Eso no fue así. En ningún momento, ni los defensores de derechos humanos de la sociedad civil, ni del pueblo, ni organismos como la ONU-DH, se quedaron callados ante las masacres de los gobiernos anteriores. Levantaron la voz y exigieron justicia. Los informes, así como el trabajo educativo y de defensa legal de organismos como el Centro de Derechos Humanos Miguel Pro Juárez, el Fray Bartolomé de las Casas, el Tlachinollan, el Fray Francisco de Vitoria, Indignación y el José María Morelos y Pavón, dan cuenta de ello.

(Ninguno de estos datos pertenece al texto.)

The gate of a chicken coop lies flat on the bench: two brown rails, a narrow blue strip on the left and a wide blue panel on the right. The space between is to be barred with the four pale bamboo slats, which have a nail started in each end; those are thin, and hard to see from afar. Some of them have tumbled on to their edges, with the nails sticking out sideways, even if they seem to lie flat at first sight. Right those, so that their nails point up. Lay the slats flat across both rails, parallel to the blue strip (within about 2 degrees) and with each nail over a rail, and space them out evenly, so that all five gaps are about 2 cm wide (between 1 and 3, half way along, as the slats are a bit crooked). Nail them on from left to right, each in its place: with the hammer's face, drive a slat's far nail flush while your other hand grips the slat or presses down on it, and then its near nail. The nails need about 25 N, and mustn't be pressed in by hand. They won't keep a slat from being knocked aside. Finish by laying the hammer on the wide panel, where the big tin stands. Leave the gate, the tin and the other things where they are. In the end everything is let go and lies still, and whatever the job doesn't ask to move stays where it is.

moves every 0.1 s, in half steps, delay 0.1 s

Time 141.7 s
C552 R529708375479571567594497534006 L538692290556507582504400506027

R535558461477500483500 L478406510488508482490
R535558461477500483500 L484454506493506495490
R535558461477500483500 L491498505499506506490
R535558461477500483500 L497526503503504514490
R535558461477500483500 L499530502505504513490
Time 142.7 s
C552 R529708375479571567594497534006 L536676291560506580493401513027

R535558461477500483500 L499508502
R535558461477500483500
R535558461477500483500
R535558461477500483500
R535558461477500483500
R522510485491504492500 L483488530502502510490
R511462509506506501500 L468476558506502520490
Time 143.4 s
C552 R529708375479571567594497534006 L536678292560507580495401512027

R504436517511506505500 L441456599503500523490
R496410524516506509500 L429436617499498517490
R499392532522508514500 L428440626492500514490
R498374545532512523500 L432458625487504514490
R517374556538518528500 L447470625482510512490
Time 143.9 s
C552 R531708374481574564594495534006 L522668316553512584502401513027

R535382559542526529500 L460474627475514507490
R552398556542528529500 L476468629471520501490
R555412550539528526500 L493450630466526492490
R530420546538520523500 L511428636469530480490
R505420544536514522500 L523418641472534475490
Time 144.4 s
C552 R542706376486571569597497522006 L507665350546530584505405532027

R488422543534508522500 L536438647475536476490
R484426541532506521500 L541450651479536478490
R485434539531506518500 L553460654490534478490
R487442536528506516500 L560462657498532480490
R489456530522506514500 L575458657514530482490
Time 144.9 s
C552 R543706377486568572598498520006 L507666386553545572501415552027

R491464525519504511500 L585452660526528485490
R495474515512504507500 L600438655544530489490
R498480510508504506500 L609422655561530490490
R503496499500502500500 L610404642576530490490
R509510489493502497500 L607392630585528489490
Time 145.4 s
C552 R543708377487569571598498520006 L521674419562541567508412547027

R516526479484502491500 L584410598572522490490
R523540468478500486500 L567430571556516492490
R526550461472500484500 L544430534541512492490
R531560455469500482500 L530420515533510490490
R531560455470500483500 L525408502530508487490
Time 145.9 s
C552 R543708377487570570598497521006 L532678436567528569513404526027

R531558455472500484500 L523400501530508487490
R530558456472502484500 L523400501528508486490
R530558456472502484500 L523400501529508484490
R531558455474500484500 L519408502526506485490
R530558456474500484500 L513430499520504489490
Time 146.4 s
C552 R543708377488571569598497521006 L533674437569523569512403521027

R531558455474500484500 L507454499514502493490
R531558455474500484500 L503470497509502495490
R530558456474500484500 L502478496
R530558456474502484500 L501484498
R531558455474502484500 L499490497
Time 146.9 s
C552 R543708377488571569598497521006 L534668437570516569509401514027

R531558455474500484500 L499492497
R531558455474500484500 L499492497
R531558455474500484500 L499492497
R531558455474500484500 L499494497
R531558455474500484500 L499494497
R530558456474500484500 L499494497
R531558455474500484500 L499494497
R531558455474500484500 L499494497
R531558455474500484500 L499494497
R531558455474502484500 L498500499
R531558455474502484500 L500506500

Tan no fue así que muchas de esas denuncias fueron documentadas (como un ejemplo entre muchos) por el capítulo México del Tribunal Permanente de los Pueblos. En tres años, el tribunal efectuó 10 audiencias temáticas y transtemáticas en las que participaron casi mil organizaciones y miles de personas. Los casos presentados mostraron la abierta violación de los derechos humanos y de los pueblos y la desviación de poder del Estado mexicano en el marco del libre comercio. En su audiencia final, en noviembre de 2014, el tribunal emitió su sentencia y condenó éticamente al Estado mexicano (https://bit.ly/39lYrHd).
Desgraciadamente, las violaciones a los derechos humanos no desaparecieron con la 4T. Según la Red TDT, durante 2019 fueron asesinados 21 defensores de derechos humanos. Y, de acuerdo con el informe Situación de la defensa de derechos humanos y la libre expresión en México a partir de la pandemia por Covid-19, al menos seis periodistas y 24 defensores de derechos humanos fueron asesinados durante 2020, por motivos presuntamente vinculados con su labor de defensa y ejercicio de su derecho a la libertad de expresión (https://bit.ly/3d7yuME). Por supuesto, los responsables de estas violaciones se encuentran en distintos niveles del gobierno y no sólo en uno.
En nada ayuda ignorar esta situación. Mucho menos, restar méritos a quienes han puesto el cuerpo y la vida para hacer posible que la causa de los derechos humanos tenga legitimidad y vigencia en el país.